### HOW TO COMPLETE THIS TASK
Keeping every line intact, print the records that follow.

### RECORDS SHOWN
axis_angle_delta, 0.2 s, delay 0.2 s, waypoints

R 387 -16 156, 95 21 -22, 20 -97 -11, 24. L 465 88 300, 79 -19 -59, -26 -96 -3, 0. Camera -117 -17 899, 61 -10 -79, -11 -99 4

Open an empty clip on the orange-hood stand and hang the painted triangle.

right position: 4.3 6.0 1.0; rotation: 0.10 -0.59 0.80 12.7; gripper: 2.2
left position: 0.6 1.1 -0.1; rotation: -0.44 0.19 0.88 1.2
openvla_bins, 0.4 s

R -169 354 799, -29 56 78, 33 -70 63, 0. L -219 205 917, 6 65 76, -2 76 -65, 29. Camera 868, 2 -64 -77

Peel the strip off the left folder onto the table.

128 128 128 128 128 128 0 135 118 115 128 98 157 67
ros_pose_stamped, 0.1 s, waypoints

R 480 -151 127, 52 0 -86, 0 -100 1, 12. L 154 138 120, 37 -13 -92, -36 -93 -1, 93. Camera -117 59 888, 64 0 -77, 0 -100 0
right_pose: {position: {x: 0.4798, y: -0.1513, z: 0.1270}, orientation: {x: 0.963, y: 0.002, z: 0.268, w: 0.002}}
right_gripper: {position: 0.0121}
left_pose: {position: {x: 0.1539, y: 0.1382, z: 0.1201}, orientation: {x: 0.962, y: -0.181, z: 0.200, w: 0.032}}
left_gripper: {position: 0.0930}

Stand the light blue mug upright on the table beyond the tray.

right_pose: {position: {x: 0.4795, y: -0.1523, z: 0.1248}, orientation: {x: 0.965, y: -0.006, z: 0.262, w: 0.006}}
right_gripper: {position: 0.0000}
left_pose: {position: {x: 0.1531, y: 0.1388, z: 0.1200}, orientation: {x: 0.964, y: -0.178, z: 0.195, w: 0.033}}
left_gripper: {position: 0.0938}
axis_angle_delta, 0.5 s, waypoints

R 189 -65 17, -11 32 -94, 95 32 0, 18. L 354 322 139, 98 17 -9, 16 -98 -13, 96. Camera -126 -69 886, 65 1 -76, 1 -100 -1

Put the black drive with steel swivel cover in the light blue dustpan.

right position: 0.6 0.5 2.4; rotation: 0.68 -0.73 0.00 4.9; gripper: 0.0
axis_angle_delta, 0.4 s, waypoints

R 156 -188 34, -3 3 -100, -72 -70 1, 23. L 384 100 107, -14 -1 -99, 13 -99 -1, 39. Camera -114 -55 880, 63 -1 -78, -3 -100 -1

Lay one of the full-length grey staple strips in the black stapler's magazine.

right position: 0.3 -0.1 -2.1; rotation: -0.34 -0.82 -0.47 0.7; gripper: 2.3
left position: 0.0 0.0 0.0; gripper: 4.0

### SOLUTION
axis_angle_delta, 0.2 s, delay 0.2 s, waypoints

R 387 -16 156, 95 21 -22, 20 -97 -11, 24. L 465 88 300, 79 -19 -59, -26 -96 -3, 0. Camera -117 -17 899, 61 -10 -79, -11 -99 4

Open an empty clip on the orange-hood stand and hang the painted triangle.

right position: 4.3 6.0 1.0; rotation: 0.10 -0.59 0.80 12.7; gripper: 2.2
left position: 0.6 1.1 -0.1; rotation: -0.44 0.19 0.88 1.2
openvla_bins, 0.4 s

R -169 354 799, -29 56 78, 33 -70 63, 0. L -219 205 917, 6 65 76, -2 76 -65, 29. Camera 868, 2 -64 -77

Peel the strip off the left folder onto the table.

128 128 128 128 128 128 0 135 118 115 128 98 157 67
ros_pose_stamped, 0.1 s, waypoints

R 480 -151 127, 52 0 -86, 0 -100 1, 12. L 154 138 120, 37 -13 -92, -36 -93 -1, 93. Camera -117 59 888, 64 0 -77, 0 -100 0
right_pose: {position: {x: 0.4798, y: -0.1513, z: 0.1270}, orientation: {x: 0.963, y: 0.002, z: 0.268, w: 0.002}}
right_gripper: {position: 0.0121}
left_pose: {position: {x: 0.1539, y: 0.1382, z: 0.1201}, orientation: {x: 0.962, y: -0.181, z: 0.200, w: 0.032}}
left_gripper: {position: 0.0930}

Stand the light blue mug upright on the table beyond the tray.

right_pose: {position: {x: 0.4795, y: -0.1523, z: 0.1248}, orientation: {x: 0.965, y: -0.006, z: 0.262, w: 0.006}}
right_gripper: {position: 0.0000}
left_pose: {position: {x: 0.1531, y: 0.1388, z: 0.1200}, orientation: {x: 0.964, y: -0.178, z: 0.195, w: 0.033}}
left_gripper: {position: 0.0938}
axis_angle_delta, 0.5 s, waypoints

R 189 -65 17, -11 32 -94, 95 32 0, 18. L 354 322 139, 98 17 -9, 16 -98 -13, 96. Camera -126 -69 886, 65 1 -76, 1 -100 -1

Put the black drive with steel swivel cover in the light blue dustpan.

right position: 0.6 0.5 2.4; rotation: 0.68 -0.73 0.00 4.9; gripper: 0.0
axis_angle_delta, 0.4 s, waypoints

R 156 -188 34, -3 3 -100, -72 -70 1, 23. L 384 100 107, -14 -1 -99, 13 -99 -1, 39. Camera -114 -55 880, 63 -1 -78, -3 -100 -1

Lay one of the full-length grey staple strips in the black stapler's magazine.

right position: 0.3 -0.1 -2.1; rotation: -0.34 -0.82 -0.47 0.7; gripper: 2.3
left position: 0.0 0.0 0.0; gripper: 4.0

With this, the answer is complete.